Infância enclausurada
Escrevendo
e relembrando sobre as ruas da minha infância, num bairro da capital de Estado
do RS, dei-me conta de como era livre, e como as ruas podiam ser trilhadas e
desvendadas pelas crianças. As ruas eram territórios que pertenciam as
crianças. Corríamos, jogávamos, subíamos em arvores. Organizávamos festas
juninas, natalinas, era um espaço de puro convívio.
O
jogo de taco, curtido, um grupo de cada lado, as correrias, as gritarias, numa
competição eterna entre moradores de ruas diversas. O jogo de bolitas e suas
disputas. O jogo de amarelinha, o pular corta, o caçador, e as cantigas de roda
que a todos encantavam. Até futebol eu jogava. As coleções de carteiras de
cigarro, que guardávamos em caixas de sapatos vazias e fazíamos trocas. Eu
tinha uma bem cuidada e bem completa. Brincadeiras que eram partilhadas por
meninos e meninas. Ir para casa, só ao entardecer, para tomar banho, fazer os
temas, alimentar-se e dormir.
As
árvores eram muitas e ficar sobre elas, fazer com taquaras, canudinhos para
sobrar sementes uns nos outros, verdadeiras guerras vivíamos. Ficamos horas ali
brincando num mundo totalmente imaginário. As raízes das arvores,
particularmente das Paineiras, minhas preferidas, limpar e brincar de casinha,
fazer comidinhas. Sozinha ou com amigas, eu as vezes esquecia da hora, minha
mãe tinha que vir buscar-me.
Roubar
frutas no quintal dos vizinhos, que cultivavam uvas e bergamotas. Humm... ainda
tenho em mim o gosto das jabuticabas. Eu como era a menor do grupo, subia nas
árvores para apanhar as frutas. E quando alguém aparecia, quem era pega? Eu
mesma, e lá me levavam para minha mãe de mãos dadas. A surra e o castigo era
uma dupla certa, e que não me impedia de noutra semana repetir tudo novamente.
Ir
no armazém, buscar doce de leite a granel, buscar o pão francês de meio quilo
para o café da tarde.
As
noites fazíamos rodas no pátio de algum dos amigos e ficávamos ali a contar e a
ouvir histórias de lobisomens, bruxas e outros contos terríficos.
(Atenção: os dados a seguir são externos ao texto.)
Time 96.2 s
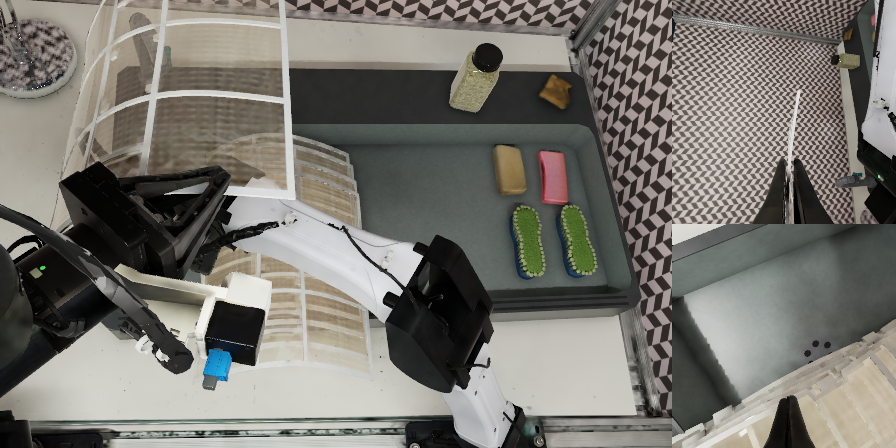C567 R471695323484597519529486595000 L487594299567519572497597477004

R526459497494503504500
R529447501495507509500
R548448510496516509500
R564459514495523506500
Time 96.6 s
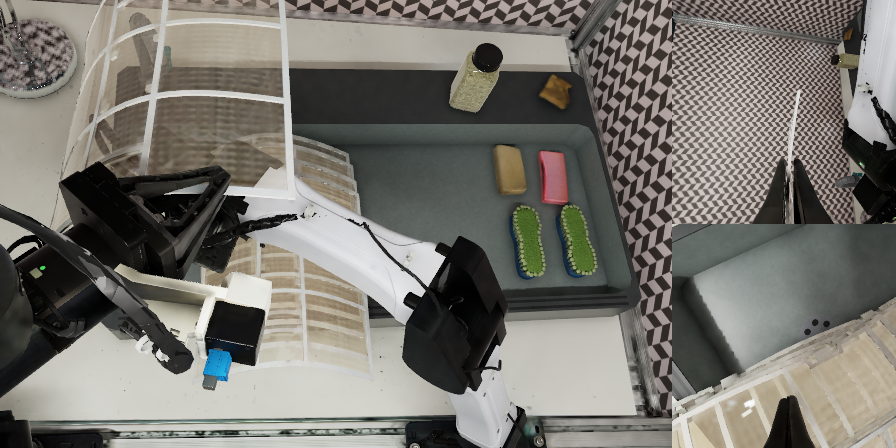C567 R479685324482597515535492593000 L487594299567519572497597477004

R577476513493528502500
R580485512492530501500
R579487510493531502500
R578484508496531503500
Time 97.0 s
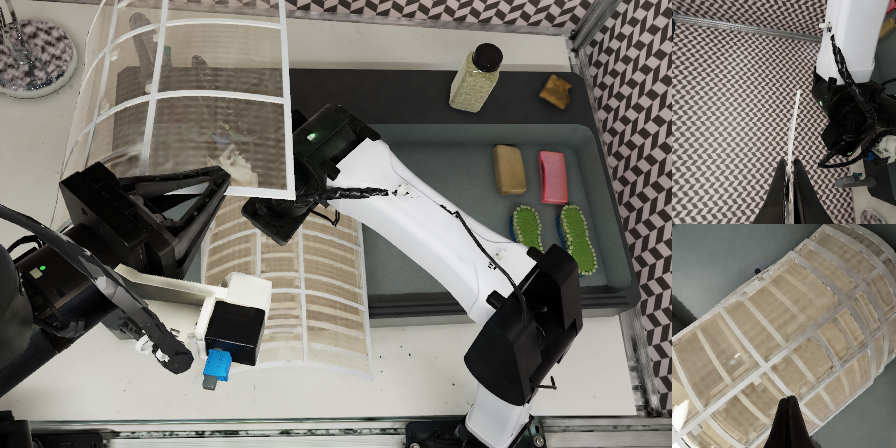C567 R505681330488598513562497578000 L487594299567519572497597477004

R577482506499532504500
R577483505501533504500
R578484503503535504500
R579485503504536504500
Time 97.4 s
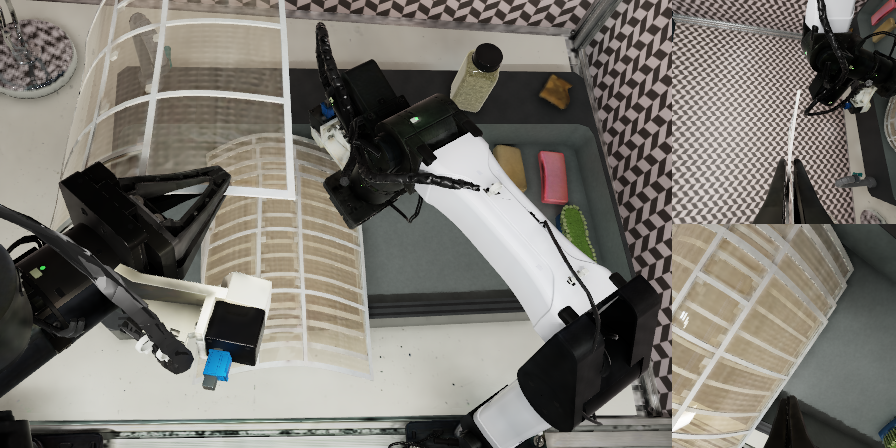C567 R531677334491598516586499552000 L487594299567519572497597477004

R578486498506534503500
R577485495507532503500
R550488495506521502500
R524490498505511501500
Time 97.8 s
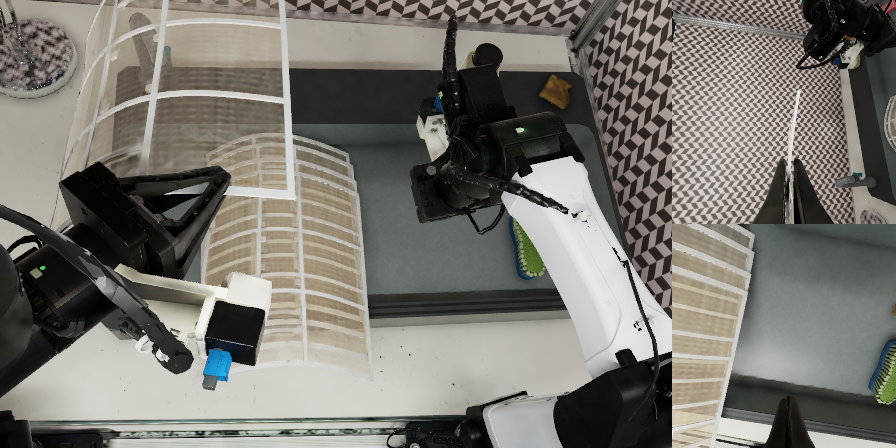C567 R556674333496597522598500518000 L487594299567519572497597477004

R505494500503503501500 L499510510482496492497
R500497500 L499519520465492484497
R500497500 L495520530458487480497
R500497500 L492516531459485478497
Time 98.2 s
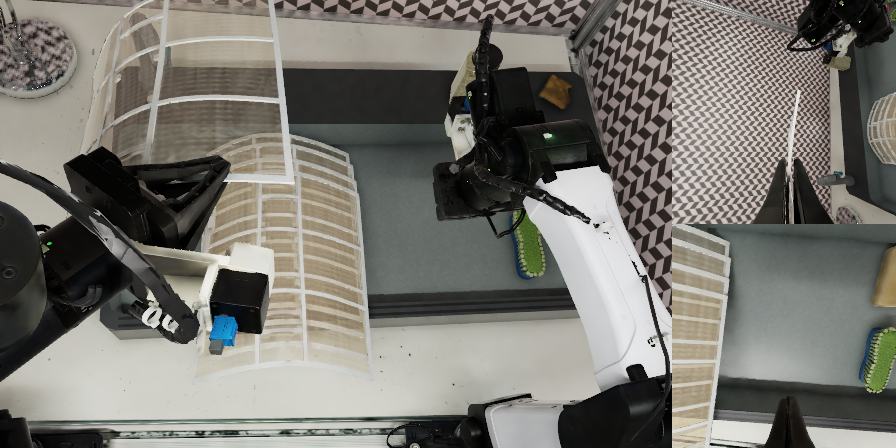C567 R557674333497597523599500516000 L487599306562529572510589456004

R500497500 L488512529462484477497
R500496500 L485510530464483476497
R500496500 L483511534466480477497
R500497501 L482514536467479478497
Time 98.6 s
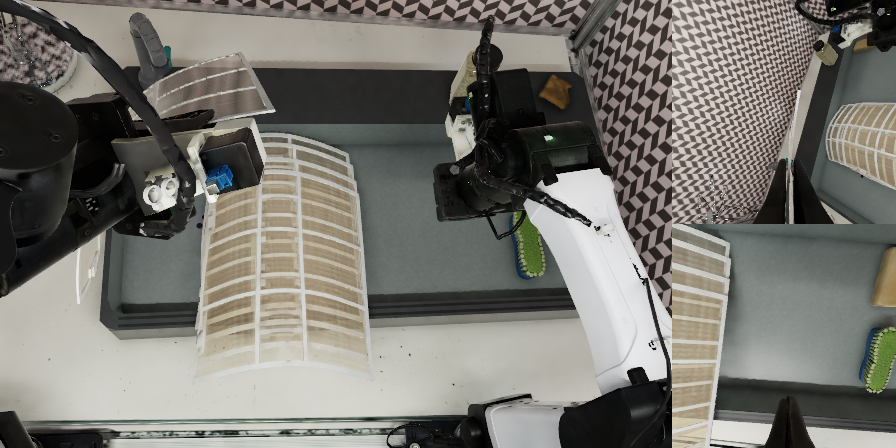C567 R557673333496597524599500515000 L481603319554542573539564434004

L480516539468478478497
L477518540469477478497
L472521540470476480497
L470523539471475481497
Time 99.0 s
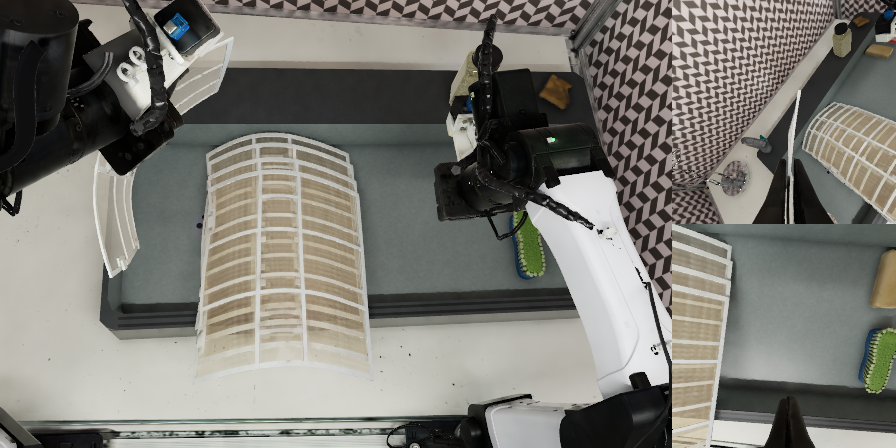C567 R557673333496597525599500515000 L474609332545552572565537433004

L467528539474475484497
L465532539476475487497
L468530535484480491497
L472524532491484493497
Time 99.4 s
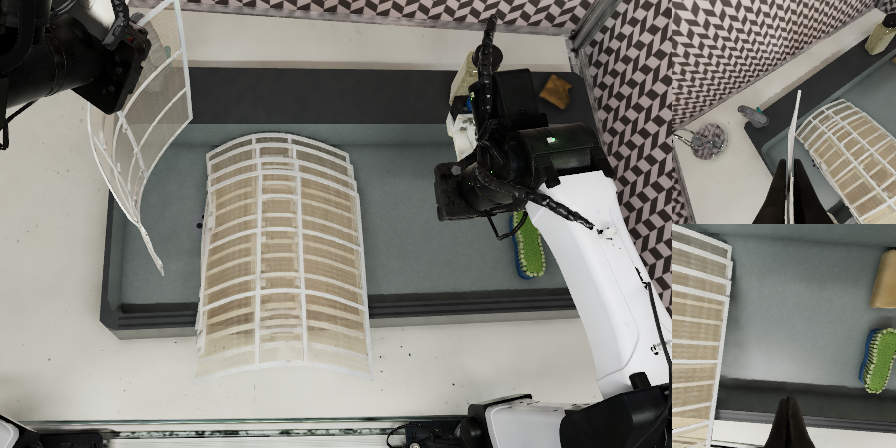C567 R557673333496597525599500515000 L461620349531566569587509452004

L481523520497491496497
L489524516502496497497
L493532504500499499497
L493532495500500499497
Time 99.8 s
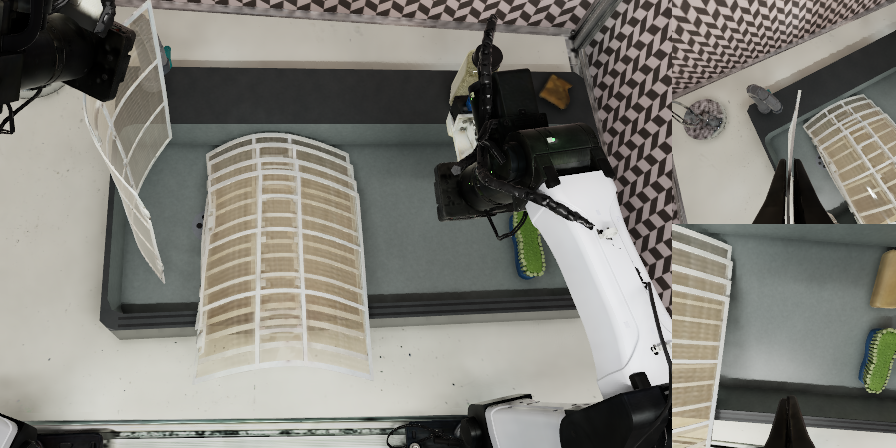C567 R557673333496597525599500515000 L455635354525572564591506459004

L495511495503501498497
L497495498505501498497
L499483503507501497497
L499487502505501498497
Quando era lá
casa, meu avô materno, tinha historias onde sempre conhecia os personagens,
tornando tudo mais assustador. O problema depois era dormir, pegar no sonho,
com as lembranças do que ouvimos.
A
televisão foi surgir na minha casa já quando eu estava entrando na puberdade, e
mesmo assim os horários para as crianças eram delimitados. Eram poucos os
programas para minha faixa etária. Eu nunca deixava a rua pela televisão.
Hoje
não, vejo meus netos, que não saem na rua sozinhos. Uma criança não anda mais
na rua sozinha, não vai no mercado, não vai para a escola. Caso brinque na rua,
e no pátio, das poucas casas que ainda tem esse espaço, e de alguns edifícios
que constroem playgrounds sempre tem a supervisão de algum adulto, e
normalmente são espaços restritos. As criança, ficam enclausuradas em seus
quartos e casas. Vivem um mundo virtual. Seus jogos são eletrônicos. A
televisão passou a ser vista cotidianamente.
Existem muitos filmes e desenhos para todas as faixas etárias. Algumas
famílias fazem da televisão uma baba eletrônica.
Nas
escolas encontramos muitas crianças obesas, hipertensas que eram doenças
típicas de adultos mais para idosos. As
criança de hoje, recebem prescrição médica para natação e outras atividades
físicas. Algumas que se recusam a ficar escravas dos brinquedos eletrônicas,
são tachadas de hiperativas. As ruas são
vistas como perigosas. A raro ver uma criança que saiba subir em arvore, que
saiba soltar uma pandorga, que saiba jogos de rua, que brinque de correr, de esconde
–esconde.
O
mundo virtual tem muitas vantagens, a criança tem acesso a informações que não
tínhamos na minha infância. A criança consegue viajar pelo mundo, ver animais,
plantas, escutar seus sons, já não são tão crédula como éramos.
A
mim fica essa interrogação não estamos restringindo demais o corpo infantil,
seus movimentos, sua inserção no espaço público? Como se dá aprendizagem quando
não há uma integração entre corpo e mente?
Essa falta de rua, de convivência, de espaços lúdicos, vai produzir que
tipo de adultos? É justo mantermos nossas crianças enclausuradas, sem esse
contato com a natureza e com o público?